実際の風景に案内を表示する画期的機能! 新型SクラスがOP採用した「ARナビ」の実用度とは (1/2ページ)

ヘッドアップディスプレイは進路案内を実際の風景に重ねて表示する

 メルセデス・ベンツはフラッグシップモデル、新型Sクラスに搭載するヘッドアップディスプレイにAR(Augmented Reality=拡張現実)」を使ったナビ機能を搭載した。インフォテイメントシステム「MBUX」に含まれている新機能で、ルートガイド中の方角や距離、車速などの情報をより直感的にドライバーへ情報を伝えることが可能となる。

 ヘッドアップディスプレイは、走行に必要な情報をフロントウインドウに重ねて表示するため、ドライバーが視線を移動することなく必要な情報を得られるのが最大のメリットだ。これまでも上級車を中心に多くの搭載例があり、新型Sクラスではそこに進路案内を実際の風景に重ねて表示するようにした。これは純正ナビゲーションとしては世界初の事例だという。
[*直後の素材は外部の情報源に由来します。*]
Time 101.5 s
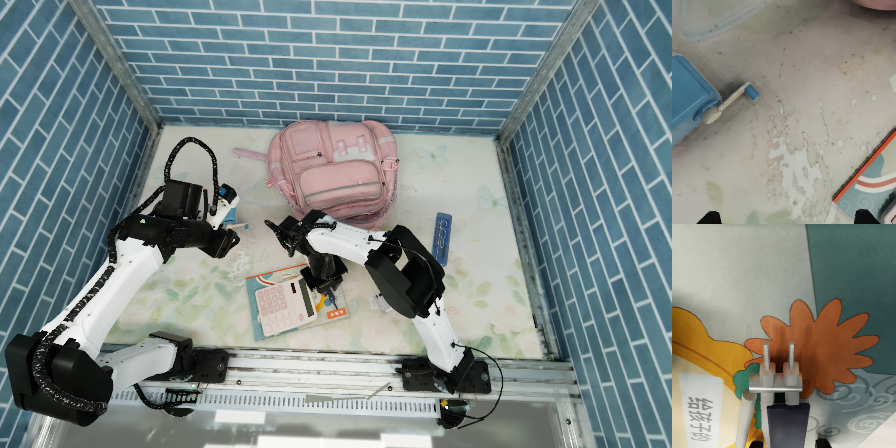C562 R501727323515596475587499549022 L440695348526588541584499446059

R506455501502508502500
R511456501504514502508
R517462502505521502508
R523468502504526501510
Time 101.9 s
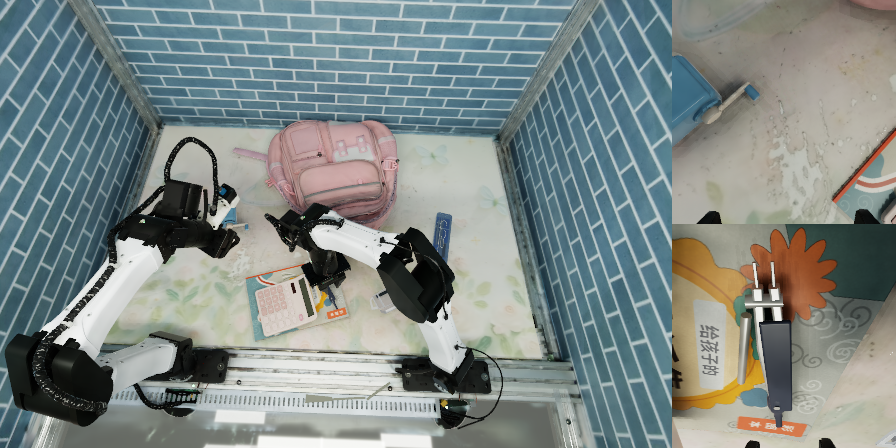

 メルセデスベンツによれば、ヘッドアップディスプレイは10m先に仮想表示するように設定されており、ドライバーの視界に自然に入ってくる位置に表示されるという。ナビゲーションとしてのガイドをここで表示し、そこには分岐点での進行方向や走行すべき車線も案内されている。さらに走行中の速度や制限速度、ADAS系の表示も行われていた。その表示はしっかり整理されたもので、焦点をとくに合わせることなくスムースに捉えることができるのはこのヘッドアップディスプレイの良いところと言えよう。

 じつは、ARを使ってルートガイドをする機能は、市販ナビゲーションなどで少なからず存在した。よく知られているのがパイオニアのサイバーナビが採用した「AR HUDビュー」だ。コンバイナーを備えた専用ユニットをルーフに装着し、ルートガイドをフロントウインドウ越しに見える風景と重ねて表示する。表示をレーザーによって描くため、昼夜を問わず高い解像度を特徴とし、地名やアイコンなどもフルカラーで鮮明に映し出していた。

 ただ、後付けで対応したため、ルーフに大きなユニットがぶら下がる格好となり、その状態はお世辞にもスマートとは言えなかった。その点で新型Sクラスに搭載したAR機能は、フルカラー液晶を使ったヘッドアップディスプレイにこれを組み込んだ。そのため、従来のヘッドアップディスプレイとほぼ同じシステムでこの表示を可能にした。その意味でも高級車に相応しい新装備として捉えても良いだろう。